Re: apr_hash: Memory consumption

Posted by Ruediger Pluem <rp...@apache.org>.

On 09/22/2009 11:05 PM, Neil Conway wrote:
> On Tue, Sep 22, 2009 at 1:21 PM, Graham Leggett <mi...@sharp.fm> wrote:
>> Thanks for this, I've committed it to trunk, and backported it to 1.4
>> and 1.3.
> 
> Whoops -- the patch had a boneheaded typo in the changes to
> apr_hash_copy(). Attached is a fix for the bug.
> 
> Sorry, my mistake.

Thanks for noting and supplying a patch. Fixed:

http://svn.apache.org/viewvc?rev=817858&view=rev
http://svn.apache.org/viewvc?rev=817860&view=rev
http://svn.apache.org/viewvc?rev=817861&view=rev

Regards

Rüdiger


Re: apr_hash: Memory consumption

Posted by Neil Conway <nr...@eecs.berkeley.edu>.
On Tue, Sep 22, 2009 at 1:21 PM, Graham Leggett <mi...@sharp.fm> wrote:
> Thanks for this, I've committed it to trunk, and backported it to 1.4
> and 1.3.

Whoops -- the patch had a boneheaded typo in the changes to
apr_hash_copy(). Attached is a fix for the bug.

Sorry, my mistake.

Neil

Re: apr_hash: Memory consumption

Posted by Graham Leggett <mi...@sharp.fm>.
Neil Conway wrote:

> Fair enough. The one place this doesn't work is when expanding the
> bucket array in apr_hash_set() (since it returns NULL), but in that
> case we can just skip the expansion if the apr_pool_create() fails,
> and retry it next time.
> 
> Attached is a revised patch -- thanks for the feedback.

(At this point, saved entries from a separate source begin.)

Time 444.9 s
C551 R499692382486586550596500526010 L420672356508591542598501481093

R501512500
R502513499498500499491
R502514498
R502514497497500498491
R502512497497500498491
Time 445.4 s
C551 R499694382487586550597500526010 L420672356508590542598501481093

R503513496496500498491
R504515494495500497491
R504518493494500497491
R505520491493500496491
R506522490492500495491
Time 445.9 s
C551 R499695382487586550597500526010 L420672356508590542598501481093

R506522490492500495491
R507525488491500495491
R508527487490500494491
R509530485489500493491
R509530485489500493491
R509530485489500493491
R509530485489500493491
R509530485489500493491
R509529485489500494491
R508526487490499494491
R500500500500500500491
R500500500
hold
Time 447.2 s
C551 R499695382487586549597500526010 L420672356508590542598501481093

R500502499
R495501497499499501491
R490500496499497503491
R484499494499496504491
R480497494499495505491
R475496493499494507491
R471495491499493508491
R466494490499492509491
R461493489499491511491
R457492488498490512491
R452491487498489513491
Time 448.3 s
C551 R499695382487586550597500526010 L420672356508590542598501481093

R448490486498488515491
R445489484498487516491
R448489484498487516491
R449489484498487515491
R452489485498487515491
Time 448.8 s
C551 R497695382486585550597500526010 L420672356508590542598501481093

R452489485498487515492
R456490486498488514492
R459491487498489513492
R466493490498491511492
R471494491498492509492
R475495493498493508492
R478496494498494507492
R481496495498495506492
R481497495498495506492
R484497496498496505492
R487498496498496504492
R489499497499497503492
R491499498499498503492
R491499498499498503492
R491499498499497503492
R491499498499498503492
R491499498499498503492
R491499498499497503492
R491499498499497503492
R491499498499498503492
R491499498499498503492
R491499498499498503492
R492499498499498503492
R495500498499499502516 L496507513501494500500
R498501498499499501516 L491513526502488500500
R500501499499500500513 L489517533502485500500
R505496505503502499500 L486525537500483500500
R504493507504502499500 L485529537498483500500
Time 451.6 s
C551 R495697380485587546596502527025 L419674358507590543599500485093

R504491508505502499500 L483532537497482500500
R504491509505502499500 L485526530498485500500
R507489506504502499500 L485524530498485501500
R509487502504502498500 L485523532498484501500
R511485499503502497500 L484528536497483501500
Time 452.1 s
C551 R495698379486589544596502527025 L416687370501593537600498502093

Thanks for this, I've committed it to trunk, and backported it to 1.4
and 1.3.

Regards,
Graham
--

Re: apr_hash: Memory consumption

Posted by Neil Conway <nr...@eecs.berkeley.edu>.
On Sat, Sep 19, 2009 at 10:09 AM, Graham Leggett <mi...@sharp.fm> wrote:
> Hmmm. I think it's reasonable to return NULL in the failure cases, where
> NULL means "out of memory".

Fair enough. The one place this doesn't work is when expanding the
bucket array in apr_hash_set() (since it returns NULL), but in that
case we can just skip the expansion if the apr_pool_create() fails,
and retry it next time.

Attached is a revised patch -- thanks for the feedback.

Neil

Re: apr_hash: Memory consumption

Posted by Graham Leggett <mi...@sharp.fm>.
Neil Conway wrote:

> Unfortunately, the APR hash table API doesn't provide any means to
> report errors, so we can't easily propagate apr_pool_create() failures
> back to the client program. Presuming changing the APR hash API isn't
> an option for 1.3.x / 1.4.x, is there a better solution than just
> ignoring apr_pool_create() failures?

Hmmm. I think it's reasonable to return NULL in the failure cases, where
NULL means "out of memory".

Regards,
Graham
--

Re: apr_hash: Memory consumption

Posted by Neil Conway <nr...@cs.berkeley.edu>.
On Mon, Sep 14, 2009 at 7:43 PM, Bing Swen <bs...@pku.edu.cn> wrote:
> We'd love to see such a patch. we've been hampered by this problem for years.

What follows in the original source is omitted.